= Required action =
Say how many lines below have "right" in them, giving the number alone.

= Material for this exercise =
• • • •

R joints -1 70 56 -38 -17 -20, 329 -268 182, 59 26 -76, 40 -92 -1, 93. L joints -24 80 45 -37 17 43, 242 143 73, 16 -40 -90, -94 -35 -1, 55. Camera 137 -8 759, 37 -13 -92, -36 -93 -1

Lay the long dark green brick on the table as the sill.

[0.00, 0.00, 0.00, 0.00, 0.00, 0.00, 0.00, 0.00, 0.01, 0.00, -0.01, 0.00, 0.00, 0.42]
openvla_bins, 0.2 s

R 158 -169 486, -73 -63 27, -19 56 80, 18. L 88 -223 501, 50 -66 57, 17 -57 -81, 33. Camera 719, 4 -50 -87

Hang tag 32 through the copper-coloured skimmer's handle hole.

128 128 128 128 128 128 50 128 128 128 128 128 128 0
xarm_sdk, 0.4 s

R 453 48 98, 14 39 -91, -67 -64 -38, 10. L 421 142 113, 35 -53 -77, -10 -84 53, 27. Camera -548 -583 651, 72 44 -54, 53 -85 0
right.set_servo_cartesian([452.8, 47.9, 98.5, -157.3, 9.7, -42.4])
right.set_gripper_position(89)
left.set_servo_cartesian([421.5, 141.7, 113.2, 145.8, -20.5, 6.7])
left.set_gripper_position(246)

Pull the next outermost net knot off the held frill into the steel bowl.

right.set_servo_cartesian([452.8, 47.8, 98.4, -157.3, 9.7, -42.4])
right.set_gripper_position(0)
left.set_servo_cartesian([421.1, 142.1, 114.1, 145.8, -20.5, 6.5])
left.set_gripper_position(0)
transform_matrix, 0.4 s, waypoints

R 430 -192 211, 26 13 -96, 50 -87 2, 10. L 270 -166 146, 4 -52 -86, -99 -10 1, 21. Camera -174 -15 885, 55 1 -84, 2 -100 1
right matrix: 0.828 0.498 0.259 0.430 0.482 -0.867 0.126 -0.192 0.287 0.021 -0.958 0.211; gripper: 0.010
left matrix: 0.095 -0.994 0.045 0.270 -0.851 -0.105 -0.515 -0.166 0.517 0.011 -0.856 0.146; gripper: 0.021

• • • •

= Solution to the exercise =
5